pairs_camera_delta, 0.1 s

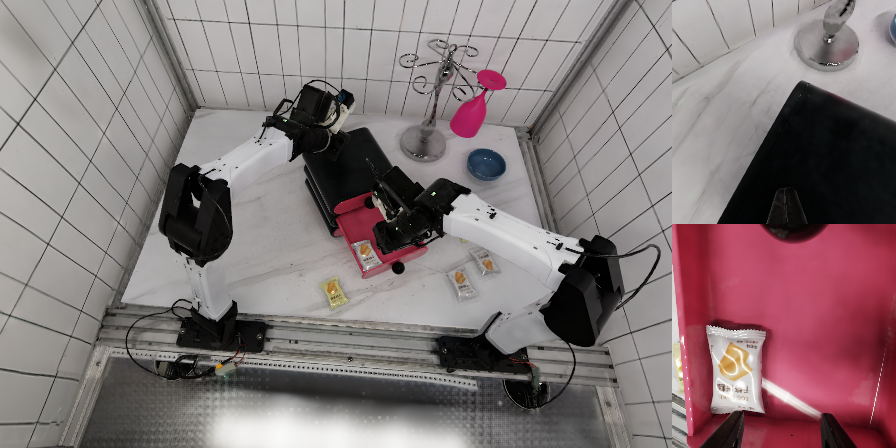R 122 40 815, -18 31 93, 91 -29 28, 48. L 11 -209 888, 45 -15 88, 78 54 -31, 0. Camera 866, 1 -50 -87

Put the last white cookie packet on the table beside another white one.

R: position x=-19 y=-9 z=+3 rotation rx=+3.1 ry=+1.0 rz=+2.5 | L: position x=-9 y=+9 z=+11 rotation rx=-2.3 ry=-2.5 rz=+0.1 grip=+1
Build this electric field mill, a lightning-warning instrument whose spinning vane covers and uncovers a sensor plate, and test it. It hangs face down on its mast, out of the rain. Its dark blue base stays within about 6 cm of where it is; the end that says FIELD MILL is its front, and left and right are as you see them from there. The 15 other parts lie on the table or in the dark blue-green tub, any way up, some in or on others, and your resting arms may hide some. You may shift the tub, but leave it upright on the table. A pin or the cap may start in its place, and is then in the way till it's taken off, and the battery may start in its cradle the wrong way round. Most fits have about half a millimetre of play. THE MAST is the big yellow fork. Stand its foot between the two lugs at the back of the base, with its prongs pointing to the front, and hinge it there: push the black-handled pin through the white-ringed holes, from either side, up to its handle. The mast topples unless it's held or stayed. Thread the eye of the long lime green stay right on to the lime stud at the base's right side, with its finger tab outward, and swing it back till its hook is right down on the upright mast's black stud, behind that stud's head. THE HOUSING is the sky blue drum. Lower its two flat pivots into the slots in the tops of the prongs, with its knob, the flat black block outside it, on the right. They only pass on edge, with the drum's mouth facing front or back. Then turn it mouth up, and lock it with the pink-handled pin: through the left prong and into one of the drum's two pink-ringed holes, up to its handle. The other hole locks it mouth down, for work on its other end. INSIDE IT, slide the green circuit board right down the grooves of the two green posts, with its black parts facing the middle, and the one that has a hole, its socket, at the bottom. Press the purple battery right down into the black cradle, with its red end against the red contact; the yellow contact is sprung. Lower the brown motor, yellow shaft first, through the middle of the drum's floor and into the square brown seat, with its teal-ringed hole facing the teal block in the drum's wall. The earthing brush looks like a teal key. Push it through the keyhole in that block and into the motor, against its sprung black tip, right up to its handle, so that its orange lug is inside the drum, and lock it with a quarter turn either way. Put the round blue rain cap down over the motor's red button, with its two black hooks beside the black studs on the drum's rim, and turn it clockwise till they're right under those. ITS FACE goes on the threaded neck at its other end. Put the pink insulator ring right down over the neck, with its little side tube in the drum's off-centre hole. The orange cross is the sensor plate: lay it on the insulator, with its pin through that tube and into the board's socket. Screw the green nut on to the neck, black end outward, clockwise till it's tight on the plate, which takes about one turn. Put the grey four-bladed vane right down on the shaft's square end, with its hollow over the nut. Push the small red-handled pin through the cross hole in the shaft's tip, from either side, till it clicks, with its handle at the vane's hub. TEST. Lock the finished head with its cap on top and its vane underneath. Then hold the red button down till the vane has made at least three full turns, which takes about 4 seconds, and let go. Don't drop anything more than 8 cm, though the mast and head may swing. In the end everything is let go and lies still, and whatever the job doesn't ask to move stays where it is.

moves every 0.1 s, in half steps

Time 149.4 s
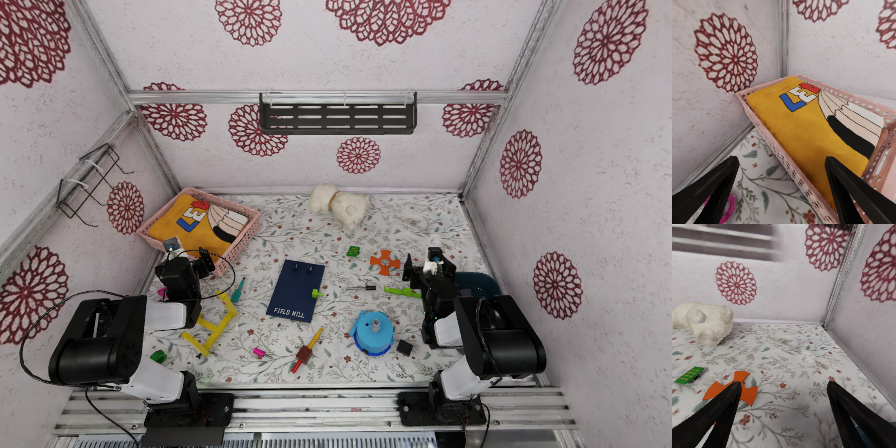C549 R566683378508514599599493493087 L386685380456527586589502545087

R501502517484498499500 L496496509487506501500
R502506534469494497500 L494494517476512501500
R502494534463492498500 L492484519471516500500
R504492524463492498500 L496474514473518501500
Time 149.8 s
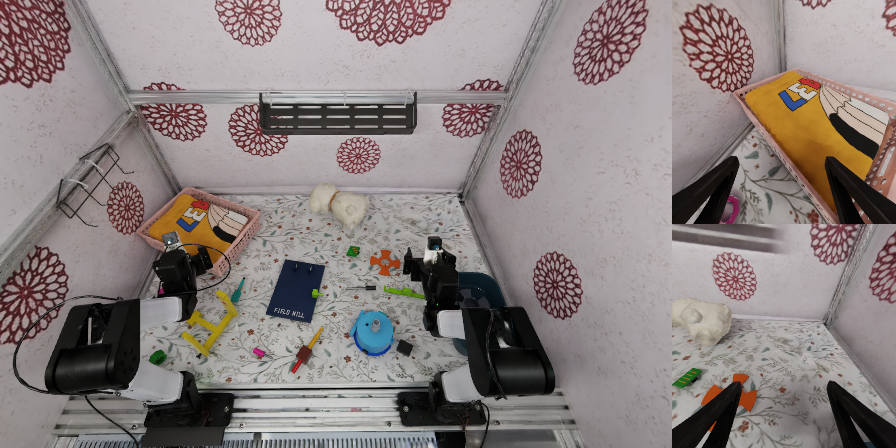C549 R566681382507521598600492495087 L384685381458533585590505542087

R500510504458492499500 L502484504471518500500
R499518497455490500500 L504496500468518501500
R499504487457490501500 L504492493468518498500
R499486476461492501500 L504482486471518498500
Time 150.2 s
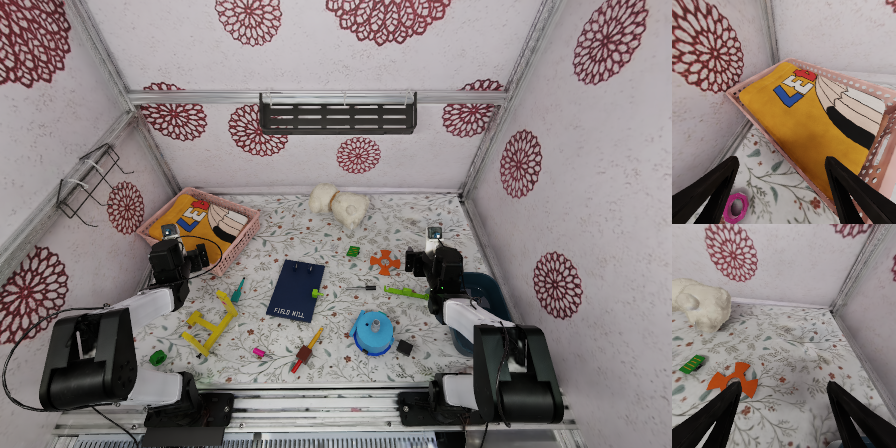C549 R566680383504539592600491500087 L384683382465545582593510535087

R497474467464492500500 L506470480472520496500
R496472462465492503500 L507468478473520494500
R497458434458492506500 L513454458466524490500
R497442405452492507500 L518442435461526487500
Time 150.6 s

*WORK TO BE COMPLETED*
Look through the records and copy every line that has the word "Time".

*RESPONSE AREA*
Time 149.4 s
Time 149.8 s
Time 150.2 s
Time 150.6 s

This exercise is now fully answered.